This story popped back into my mind the other day.  All the roles have changed in the time that has passed, but it still makes me giggle.

I used to be a much more competitive person.  I don’t know if I’ve mellowed with age or have fallen into the just don’t give a shit category, but I must say that the lack of competition has made me a much calmer person.  Like when I play volleyball, I would rather lose a good match than win in a blowout.  Or when I do a race, I am not all that concerned with my time.

Somehow, that topic of competitive time came up in conversation yesterday at the Cess Pool.  (The Cess Pool is pet name for a local watering hole where I like to enjoy conversation.)  One of the regulars was all jazzed up because he had lost some weight and, pretty much out of nowhere, bet my friend $50 that he could run a 400 in under 60 seconds.  Now, considering how often said regular steps outside to smoke a cigarette and how much vodka and bourbon said regular consumes, I couldn’t see how that was possible. But trying to be nice and not point out the vices, I asked, “How old are you?"

He responded, “49.”

A few seconds of silence ensued.

My friend’s reply, “When I was in high school, I ran the third leg of a 4x400 relay and my best times were around 55.  WHEN I WAS 18.  The best guys ran 51s.  AND THEY WERE 18."

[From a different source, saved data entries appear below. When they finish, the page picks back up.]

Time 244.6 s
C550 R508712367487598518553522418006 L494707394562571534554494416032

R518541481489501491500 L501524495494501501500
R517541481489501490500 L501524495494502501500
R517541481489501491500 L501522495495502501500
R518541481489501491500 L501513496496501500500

The last sentence was not only said loudly, but very slowly.  


“I couldn’t run a sub 60 400 and I am in decent shape,” I said.

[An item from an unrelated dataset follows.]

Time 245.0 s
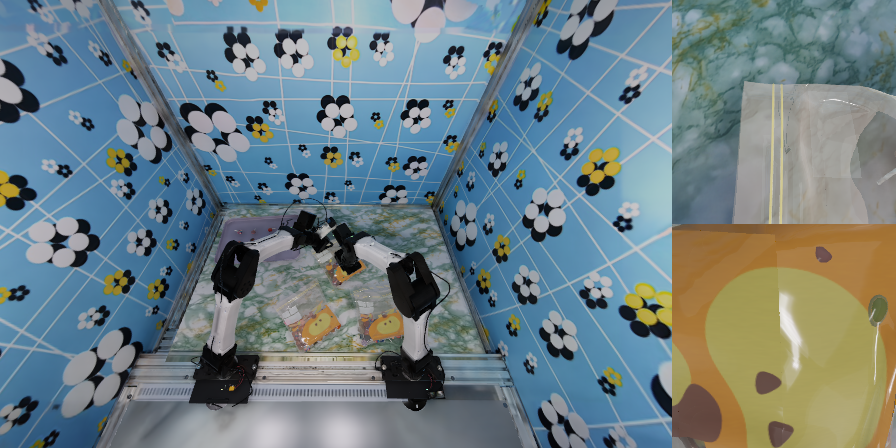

“You train for endurance,” he responded, “you don’t train for speed.”

Pardon me, I didn’t know Michael Johnson drank at the Cess Pool.

The regular insisted he could do a sub 60 400 through lots of gesturing and strange faces.  It was grandiose, grotesque,  then slightly pathetic, but overall, amusing.  He requested 90 days to train. He says training starts by running a block and then walking a block. 

"A journey of a thousand miles..."


Hands were shaken.  He requested that we record his glorious moment for posterity.  He wanted a copy of the day’s Argus Leader in the opening shot so there would be no question on the date. He called for a tape to break at the finish line.

Really, he did.

Then he went outside for a cigarette.

My friend and I Googled some 400 m record times. World class male athletes run 43+. World class females run 47+.  I texted my brother and he said his best time, when he was 18, was a 55.

So, come August 9, 2011, at 5:15 p.m., location to be determined, a 6-3, 180 pound drinker and smoker who has walked this earth for 49 years will attempt a sub 60 400.  Or maybe he will have a heart attack.  The part I don’t understand about all this is the ego.  The clear contention that this was gonna happen and it was gonna be easy.  Was it male ego or a general lack of humility?  Or had he had just enough vodka that it seemed possible?  Too bad he made the bet with a sober guy in front of a sober witness.

I think I’m gonna let it slide and not say anything about the bet for at least a month. Then one day, I’m gonna casually ask him how the training is going, probably while he’s on the way outside to have a smoke.


The race never happened.  I was ready.  Something about a hammie, relayed to me through slurred speech and whirls of cigarette smoke.